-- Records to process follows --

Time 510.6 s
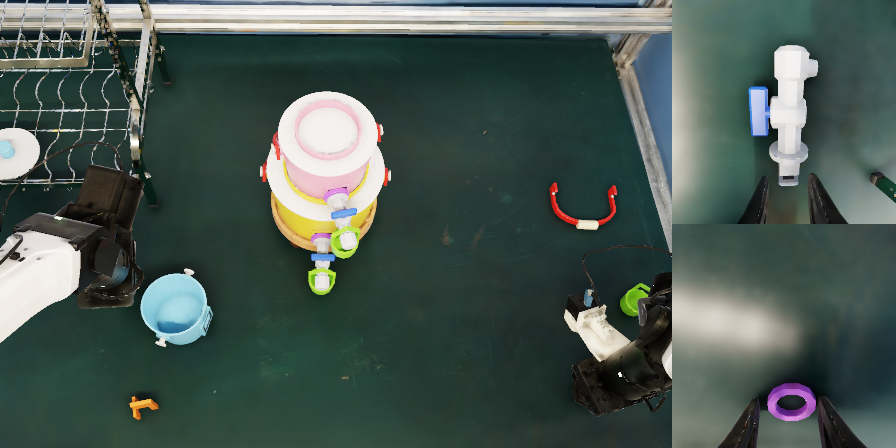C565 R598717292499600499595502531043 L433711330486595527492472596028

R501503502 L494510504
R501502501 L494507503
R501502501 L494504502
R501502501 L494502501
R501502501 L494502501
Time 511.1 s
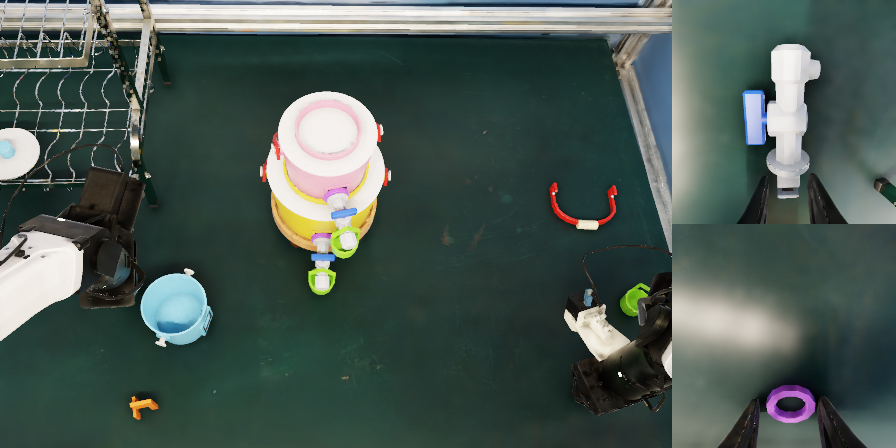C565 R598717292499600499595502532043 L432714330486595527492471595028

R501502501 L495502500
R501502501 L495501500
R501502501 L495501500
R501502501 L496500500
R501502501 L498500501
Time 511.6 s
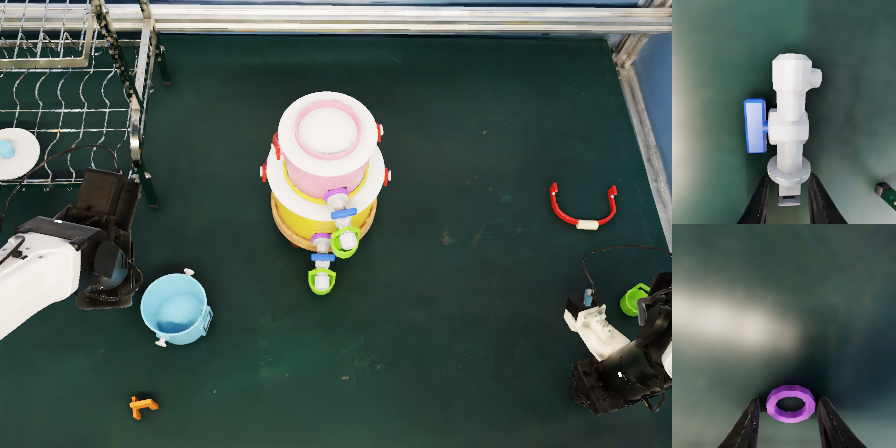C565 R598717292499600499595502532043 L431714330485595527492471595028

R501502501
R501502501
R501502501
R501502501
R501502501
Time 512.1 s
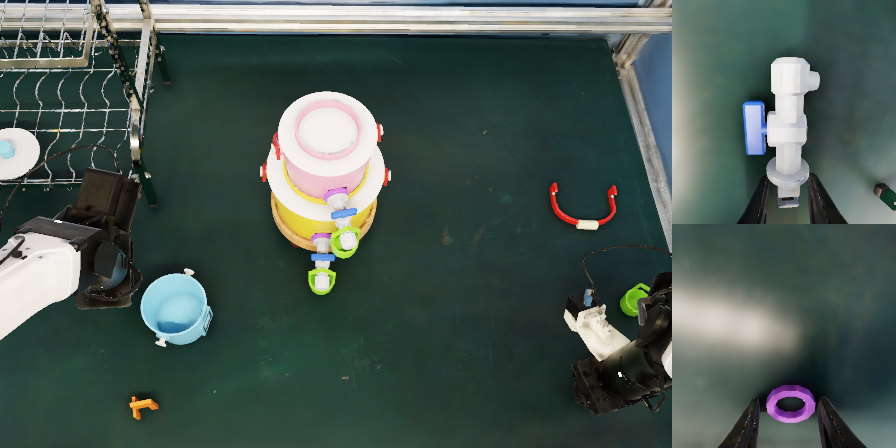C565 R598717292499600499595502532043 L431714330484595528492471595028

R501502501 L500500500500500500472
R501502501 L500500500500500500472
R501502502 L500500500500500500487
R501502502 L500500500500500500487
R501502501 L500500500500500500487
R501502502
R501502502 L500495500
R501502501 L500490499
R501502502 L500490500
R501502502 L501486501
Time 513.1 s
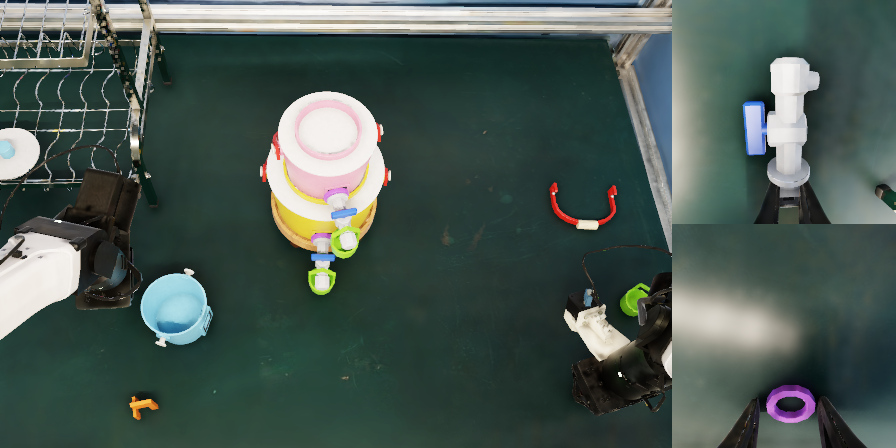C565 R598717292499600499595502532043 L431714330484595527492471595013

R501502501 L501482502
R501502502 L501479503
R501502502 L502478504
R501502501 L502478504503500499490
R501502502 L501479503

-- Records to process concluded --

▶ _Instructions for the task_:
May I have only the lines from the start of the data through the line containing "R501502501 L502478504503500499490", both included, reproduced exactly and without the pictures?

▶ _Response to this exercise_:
Time 510.6 s
C565 R598717292499600499595502531043 L433711330486595527492472596028

R501503502 L494510504
R501502501 L494507503
R501502501 L494504502
R501502501 L494502501
R501502501 L494502501
Time 511.1 s
C565 R598717292499600499595502532043 L432714330486595527492471595028

R501502501 L495502500
R501502501 L495501500
R501502501 L495501500
R501502501 L496500500
R501502501 L498500501
Time 511.6 s
C565 R598717292499600499595502532043 L431714330485595527492471595028

R501502501
R501502501
R501502501
R501502501
R501502501
Time 512.1 s
C565 R598717292499600499595502532043 L431714330484595528492471595028

R501502501 L500500500500500500472
R501502501 L500500500500500500472
R501502502 L500500500500500500487
R501502502 L500500500500500500487
R501502501 L500500500500500500487
R501502502
R501502502 L500495500
R501502501 L500490499
R501502502 L500490500
R501502502 L501486501
Time 513.1 s
C565 R598717292499600499595502532043 L431714330484595527492471595013

R501502501 L501482502
R501502502 L501479503
R501502502 L502478504
R501502501 L502478504503500499490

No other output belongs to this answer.